Le jugement souligne en effet la responsabilité de Samsung dans la gestion de sa plateforme d’applications pour montres connectées. Swatch reprochait au groupe de ne pas avoir mis en place des mécanismes suffisamment efficaces pour empêcher la publication et la diffusion de watchfaces manifestement inspirés de modèles existants protégés par le droit des marques et le droit d’auteur. En laissant circuler ces contenus, le fabricant se serait rendu complice d’atteintes répétées aux droits de propriété intellectuelle détenus par le groupe suisse.

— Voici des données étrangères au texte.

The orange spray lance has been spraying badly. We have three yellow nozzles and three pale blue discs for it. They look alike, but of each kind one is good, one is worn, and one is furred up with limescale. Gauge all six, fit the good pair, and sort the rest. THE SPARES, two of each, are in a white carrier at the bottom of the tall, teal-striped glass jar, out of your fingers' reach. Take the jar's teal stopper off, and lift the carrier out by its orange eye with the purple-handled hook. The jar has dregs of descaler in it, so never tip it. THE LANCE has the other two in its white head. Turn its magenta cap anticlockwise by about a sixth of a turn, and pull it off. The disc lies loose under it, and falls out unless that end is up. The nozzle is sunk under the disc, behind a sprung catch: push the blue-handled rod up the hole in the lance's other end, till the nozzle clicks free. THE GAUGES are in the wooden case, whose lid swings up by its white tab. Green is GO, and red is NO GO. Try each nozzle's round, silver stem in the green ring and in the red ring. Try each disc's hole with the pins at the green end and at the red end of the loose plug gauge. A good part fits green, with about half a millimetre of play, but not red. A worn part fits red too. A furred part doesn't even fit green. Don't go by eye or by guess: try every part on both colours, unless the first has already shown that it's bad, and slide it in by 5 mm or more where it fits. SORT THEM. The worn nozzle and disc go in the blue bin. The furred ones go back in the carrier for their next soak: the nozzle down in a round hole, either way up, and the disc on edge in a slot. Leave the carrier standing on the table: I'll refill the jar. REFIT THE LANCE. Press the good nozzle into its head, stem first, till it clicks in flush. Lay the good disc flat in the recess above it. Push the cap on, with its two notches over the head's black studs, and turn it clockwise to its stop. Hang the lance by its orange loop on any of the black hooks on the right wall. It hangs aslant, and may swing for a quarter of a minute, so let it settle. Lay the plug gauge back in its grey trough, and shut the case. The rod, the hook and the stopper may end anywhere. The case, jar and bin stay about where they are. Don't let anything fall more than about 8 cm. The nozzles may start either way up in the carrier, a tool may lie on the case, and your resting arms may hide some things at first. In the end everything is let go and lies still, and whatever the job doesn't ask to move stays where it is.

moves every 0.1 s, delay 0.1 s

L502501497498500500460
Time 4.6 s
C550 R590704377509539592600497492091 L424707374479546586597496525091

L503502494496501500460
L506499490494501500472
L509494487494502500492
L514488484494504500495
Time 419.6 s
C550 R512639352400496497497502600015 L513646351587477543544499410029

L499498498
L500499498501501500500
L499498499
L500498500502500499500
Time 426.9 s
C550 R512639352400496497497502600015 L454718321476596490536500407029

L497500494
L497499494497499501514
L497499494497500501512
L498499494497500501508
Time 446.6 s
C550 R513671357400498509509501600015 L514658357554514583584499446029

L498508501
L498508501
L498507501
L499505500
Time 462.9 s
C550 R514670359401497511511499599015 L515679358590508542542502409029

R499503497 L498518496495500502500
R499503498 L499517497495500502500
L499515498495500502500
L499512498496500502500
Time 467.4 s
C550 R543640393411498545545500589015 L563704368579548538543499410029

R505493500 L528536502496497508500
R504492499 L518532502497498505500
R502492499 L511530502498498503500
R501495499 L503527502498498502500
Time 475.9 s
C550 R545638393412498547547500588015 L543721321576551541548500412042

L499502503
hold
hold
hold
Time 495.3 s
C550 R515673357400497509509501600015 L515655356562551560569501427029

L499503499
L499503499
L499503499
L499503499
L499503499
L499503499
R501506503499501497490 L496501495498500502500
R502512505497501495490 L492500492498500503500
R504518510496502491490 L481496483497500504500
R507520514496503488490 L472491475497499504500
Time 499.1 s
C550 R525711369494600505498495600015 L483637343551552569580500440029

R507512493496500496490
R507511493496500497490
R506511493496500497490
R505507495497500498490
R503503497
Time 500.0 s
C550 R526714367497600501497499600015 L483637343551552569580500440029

Cette affaire illustre de façon très concrète un enjeu grandissant à l’ère de la convergence entre horlogerie traditionnelle et électronique grand public. Les cadrans, physiques ou digitaux, sont au cœur de l’identité d’une montre. Pour les maisons historiques comme Longines, Breguet ou Omega, chaque détail – des index aux proportions en passant par le dessin des aiguilles – participe d’un patrimoine esthétique jalousement protégé. La transposition de ces codes dans des environnements numériques multiplie les risques de contrefaçon, en particulier lorsque des plateformes ouvrent largement leurs portes à des développeurs indépendants.

Avec la montée en puissance des smartwatches, la frontière entre design horloger et interface logicielle s’estompe progressivement. Les watchfaces sont devenus de véritables terrains d’expression créative, mais aussi un champ de tension pour les marques de luxe, qui voient leurs signatures visuelles parfois reprises, détournées ou copiées à l’identique. Cette décision de la Haute Cour de Londres envoie un message clair : les acteurs de la tech doivent considérer les cadrans numériques comme des objets de design à part entière, soumis aux mêmes règles de protection que les pièces physiques.

Pour Swatch Group, cette victoire judiciaire s’inscrit dans une stratégie globale de défense active de son portefeuille de marques. Le groupe, qui regroupe certains des noms les plus emblématiques de l’horlogerie suisse, veille particulièrement à limiter la prolifération de produits ou contenus pouvant affaiblir la valeur perçue de ses créations. Au-delà du montant obtenu, la condamnation de Samsung constitue un précédent susceptible de renforcer sa position dans de futurs litiges, notamment face à des plateformes numériques.

Du côté des fabricants de montres connectées et des opérateurs de boutiques d’applications, ce jugement devrait inciter à un contrôle plus rigoureux des contenus proposés par les développeurs. La mise en place de processus de validation renforcés, la capacité à détecter les imitations manifestes de modèles iconiques et la coopération avec les détenteurs de droits risquent de devenir des enjeux centraux. Pour l’utilisateur final, la décision rappelle que le téléchargement d’un cadran imitant une montre de luxe n’est pas un geste anodin, mais s’inscrit dans une problématique plus large de respect de la création et des marques.

Si Swatch n’a pas obtenu la totalité des sommes qu’il réclamait, cette condamnation apporte une reconnaissance officielle du préjudice et consacre une lecture stricte des règles de propriété intellectuelle dans l’univers des smartwatches. Elle pourrait encourager d’autres marques de luxe, horlogères ou non, à se montrer plus offensives vis-à-vis des interfaces numériques qui reprennent leurs codes visuels sans autorisation. À terme, le marché des watchfaces pourrait se structurer davantage autour de partenariats et de licences officielles, offrant aux utilisateurs des designs authentiques tout en garantissant une rémunération et une protection pour les créateurs.